その中腹にある寺院『柳洞寺』に一人の男がいた。

 

やつれ果てた顔と鮮魚コーナーに並べられた魚の目をし、階段へ木偶人形のように腰かけている男こそ、この聖杯戦争で最優のサーヴァントを有する魔術師『衛宮 切嗣』だ。

 

 

「(最後に睡眠をとってから、40時間・・・というところか・・・。戦いを勝ち抜き、聖杯を降臨させるには、冬木にある4つの霊脈の内のどこかで儀式を行わなければならない。その内の二か所・・・遠坂邸と崩壊した聖堂教会にも『言峰 綺礼』の姿はなかった・・・と、なれば・・・残りは二つ。ここ円蔵山か、冬木市市民会館。格から言って、円蔵山が最有力・・・万が一市民会館であっても、あそこならば正面から強襲をかければいい。・・・・・・・・舞弥が生きていれば・・・市民会館の方に回したんだがな・・・)」

 

間桐邸への襲撃後、難を逃れた切嗣はあれから不眠不休でアイリスフィール捜索を行っていた。

しかし、成果はなし。

わかった事と言えば、アイリスフィール誘拐の真犯人が言峰である事と自分達が彼の手の上で踊らされていた事ぐらいだ。

 

 

「(・・・そう言えば・・・・・『アレ』を頭数にいれていなかったな・・・)」

 

「・・・・・」

 

切嗣がハイライトのない眼で見た先には右頬に湿布をし、ブラックスーツに身を包んだ金髪の少女、『セイバー』が酷く澱んだ眼で立っていた。

 

 

「・・・ガンナーとの戦いの後、市内を隈なく巡ってアイリスフィールを探しています。・・・が、以前手掛かりもなく・・・・・・申し訳ありません・・・」

 

「・・・・・」

 

落ち込んだ様子で現在の状況を話すセイバーに対して、切嗣は労いの言葉処か、ウンともスンとも言わない。

『マスターはサーヴァントとのコミュニケーションは一切しない』。これがセイバー陣営のスタンスだ。

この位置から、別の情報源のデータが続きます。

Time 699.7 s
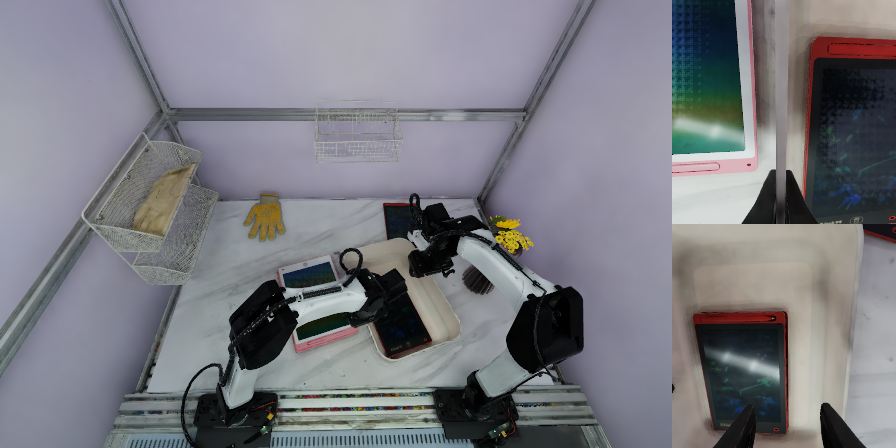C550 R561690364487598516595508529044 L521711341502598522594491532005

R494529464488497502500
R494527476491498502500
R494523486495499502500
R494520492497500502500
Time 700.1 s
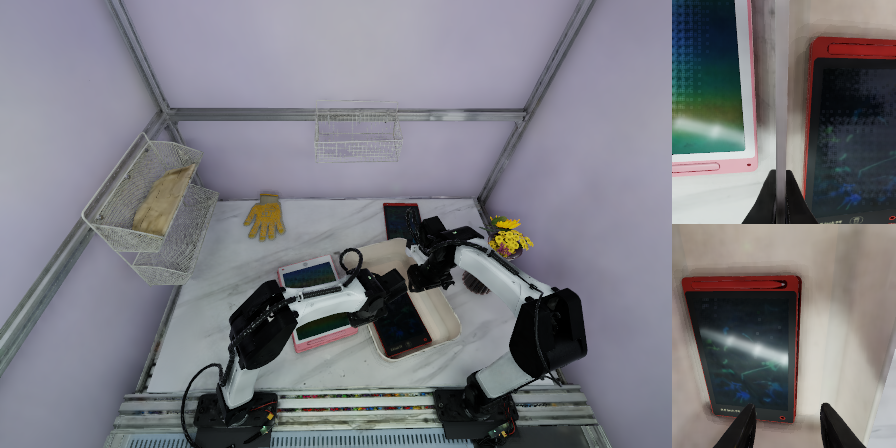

アイリスフィールがいた時は彼女が緩衝材の役割を担って、どうにかやって来れた。

だが今はいない。

 

一方的にサーヴァント・・・いや、『英雄』という存在に嫌悪している切嗣と余りにも真っ直過ぎるセイバーの仲は最悪なものとなってしまっていた。

 

 

「・・・・・では、何かあった時は以前のように令呪による召喚を・・・」

 

「・・・・・」

 

そう言って、セイバーは背を向けて山を下りていく。

雲一つない真っ青な空の下に胸糞悪い空気を残して・・・。

 

 

 

 

 

 

 

―――――――

 

 

 

「・・・・・ケイネス殿・・・」

 

そして、ここにもまた酷くやつれた顔をした男がいた。

ランサークラスで召喚されたサーヴァント、『ディルムッド・オディナ』である。

 

やつれながらも艶やかで美しいそのランサーの目線の先には、様々なチューブを全身に通され、心電図を付けられた満身創痍の男が横たわっている男が一人。

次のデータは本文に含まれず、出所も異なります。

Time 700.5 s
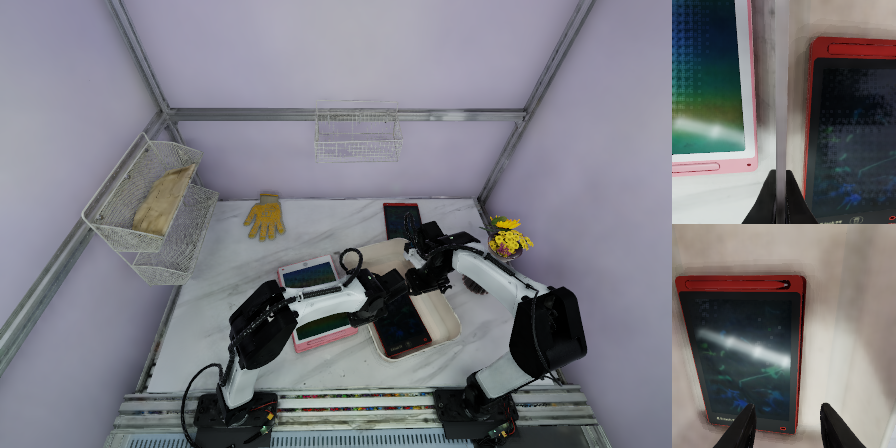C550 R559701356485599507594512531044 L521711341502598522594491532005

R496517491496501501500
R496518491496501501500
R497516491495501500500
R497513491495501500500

彼のマスターである『ケイネス・エルメロイ・アーチボルト』だ。

 

間桐邸襲撃事件後、バーサーカー陣営最高の医療回復宝具を持つノアによる緊急手術を受けたケイネスは、術後の絶対安静の為にこの冬木市総合病院に入院となった。

 

 

「・・・ッチィイ・・・!」

 

病院職員に暗示をかけた上で、即ICU行きになった彼をガラス越しから見守るランサーを交差通路から見守る赤毛の人物が一人。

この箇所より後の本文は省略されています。